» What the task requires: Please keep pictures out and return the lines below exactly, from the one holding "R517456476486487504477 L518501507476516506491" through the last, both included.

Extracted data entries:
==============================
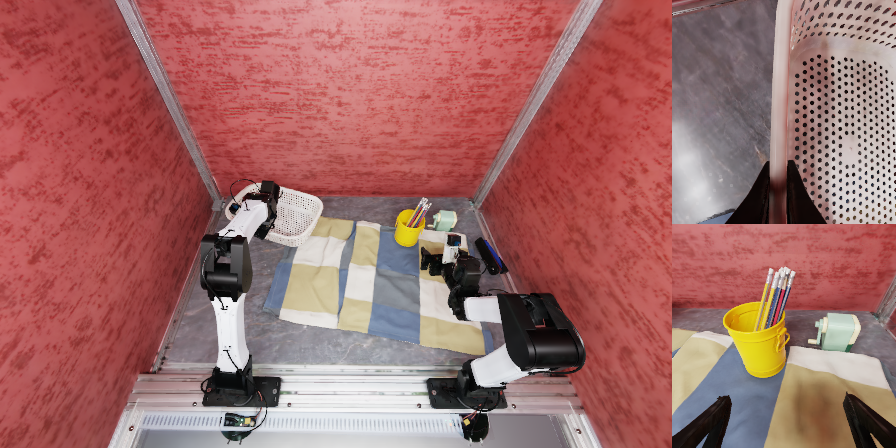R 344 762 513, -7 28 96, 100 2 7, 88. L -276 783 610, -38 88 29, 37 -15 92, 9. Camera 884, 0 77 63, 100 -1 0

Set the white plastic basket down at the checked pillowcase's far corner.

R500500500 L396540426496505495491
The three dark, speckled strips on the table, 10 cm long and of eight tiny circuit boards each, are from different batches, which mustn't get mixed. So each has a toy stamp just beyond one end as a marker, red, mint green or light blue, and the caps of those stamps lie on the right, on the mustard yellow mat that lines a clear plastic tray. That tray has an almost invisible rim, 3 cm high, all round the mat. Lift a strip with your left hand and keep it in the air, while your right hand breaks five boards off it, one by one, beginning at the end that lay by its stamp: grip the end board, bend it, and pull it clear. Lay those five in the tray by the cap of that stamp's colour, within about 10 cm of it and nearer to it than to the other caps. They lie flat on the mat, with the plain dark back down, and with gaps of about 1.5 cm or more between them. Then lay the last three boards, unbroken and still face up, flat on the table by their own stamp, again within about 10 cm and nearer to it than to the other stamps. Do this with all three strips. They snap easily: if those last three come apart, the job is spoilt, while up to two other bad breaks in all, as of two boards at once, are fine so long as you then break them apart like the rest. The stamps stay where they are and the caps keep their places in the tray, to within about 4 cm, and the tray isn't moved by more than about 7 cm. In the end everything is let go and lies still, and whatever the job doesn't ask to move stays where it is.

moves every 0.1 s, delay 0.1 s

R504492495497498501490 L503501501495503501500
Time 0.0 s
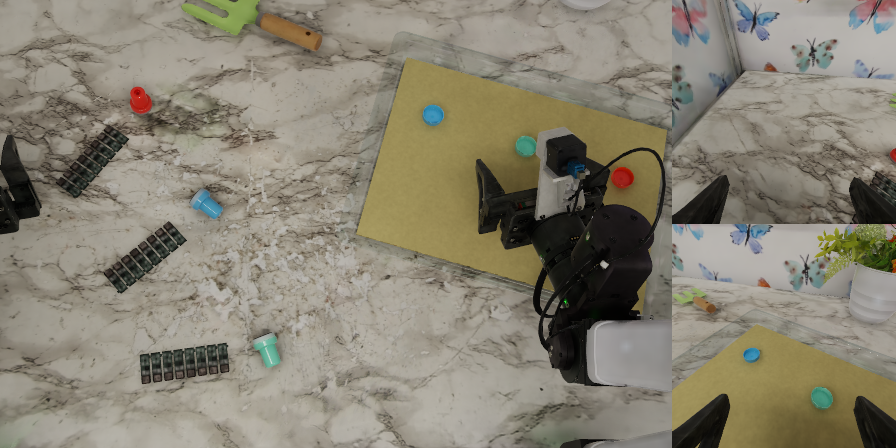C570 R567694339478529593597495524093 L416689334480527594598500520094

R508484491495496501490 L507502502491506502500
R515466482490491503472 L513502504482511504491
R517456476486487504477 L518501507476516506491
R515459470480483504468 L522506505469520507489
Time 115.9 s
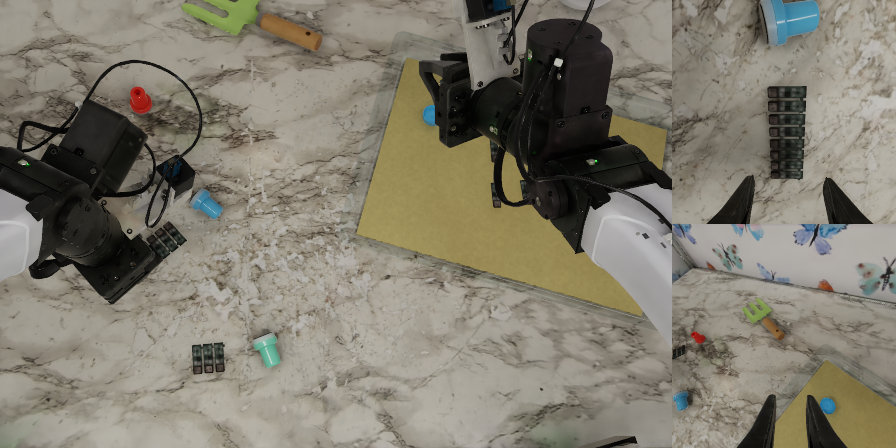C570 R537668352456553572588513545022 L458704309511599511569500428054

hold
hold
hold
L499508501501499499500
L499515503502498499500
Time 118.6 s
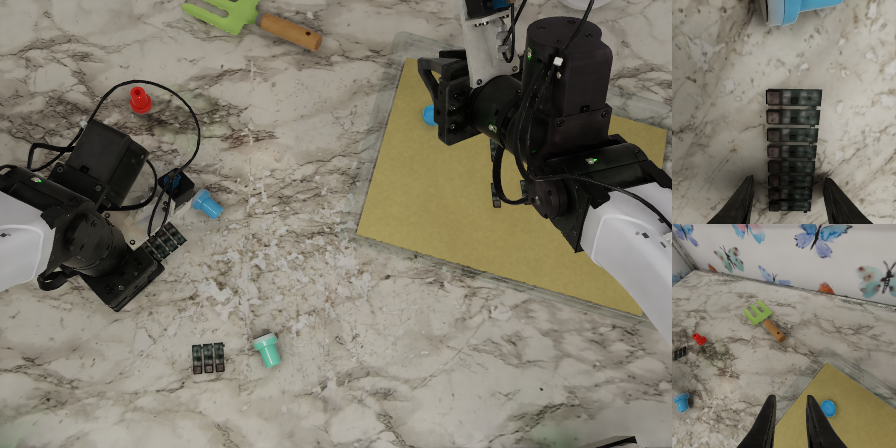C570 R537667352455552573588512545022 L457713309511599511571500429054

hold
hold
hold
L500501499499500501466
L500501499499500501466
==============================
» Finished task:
R517456476486487504477 L518501507476516506491
R515459470480483504468 L522506505469520507489
Time 115.9 s
C570 R537668352456553572588513545022 L458704309511599511569500428054

hold
hold
hold
L499508501501499499500
L499515503502498499500
Time 118.6 s
C570 R537667352455552573588512545022 L457713309511599511571500429054

hold
hold
hold
L500501499499500501466
L500501499499500501466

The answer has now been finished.